Plan ahead and anticipate. Check the weather and dress accordingly. Dress “dry” and not just “warm”. For your base layer, wool or synthetic layers such as polypropylene or “quick-dry” materials work best at wicking moisture away from your body so you don’t get chilled. Wet fabric against your body (ie. cotton) will zap your body heat – and your motivation as you get a chill. If you are out for an extended period and doing aerobic activity, you may also want to consider technical fabrics for your true base layers (underwear and sports bras). Dress in layers so you can strip down as you heat up. You may want/need a middle layer such as a polar fleece and an outer layer for protection against the wind and snow. Opt for bright colors to make it easier for motorists or other trail users to see you. If you are out in the evening hours, consider reflective clothing to improve your visibility to others and use a headlamp to light your path. When you get home, strip out of your sweaty gear, put on some dry clothes or hop into the shower for a warm-up. Consider bring a set of dry clothes to change into if you are driving to a trailhead to avoid getting chilled on the drive home.
8. Protect your skin.
As the temperature drops or if there is a wind, pay special attention to your hands, feet, face and ears. Hats, headbands and buffs can be taken off and stuffed in pocket it you get too hot. Synthetic fabrics, especially for your feet, are key. Rub on moisturizing cream or lotion for your exposed areas (nose and cheeks) or use a thin layer of Vaseline for sensitive areas like the nostrils, tip of the nose, and ears for more protection. If you’re out during the day, don’t forget your sunscreen and a lip balm with SPF. Snow reflects up to 80 percent of UV rays and skin cells can be damaged even on cloudy days. If you spend time at elevation, UV exposure also increases.
9. Get Traction.
Navigating slippery sidewalks and trails can be an agility workout all on it’s own! Protect yourself from falls and consider investing in a pair of ice cleats and walking poles for increased traction and stability. Ice cleats are best designed for ice and snow, use caution if transitioning to bare pavement.
10. Stay hydrated.
While on warm days, many of us are prompted to drink water due to thirst.

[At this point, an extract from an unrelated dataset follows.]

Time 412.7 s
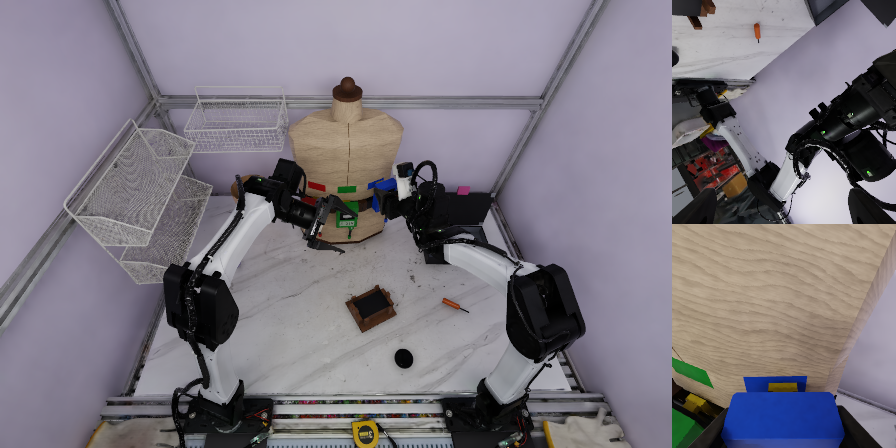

However, this can be a poor indicator of your hydration level in winter months. You are still losing fluids as you breath and sweat during the colder months so be sure to replenish your fluids. If you are having a hard time getting excited about water, consider a hot cup of herbal tea or warm water with lemon.
Bonus Tip – Embrace the Wind!
Although it might be tough to head into the wind at the start of your walk or run, plan your route so as you heat up and start to sweat, having the wind at your back will help to preserve your core body temperature and avoid windchill.
You can also listen to more about staying active this Winter with Kiley Torti and Rob Murray on Mountain FM.
Living in the Bow Valley means long winters but it doesn’t mean you have to hibernate. Finding strategies to help you stay active and get outside will help to boost your mood, energy and your immune system. So bundle up and get out there!
Kiley is a Clinical Exercise Physiologist and one of the PCN’s Active Living Consultants.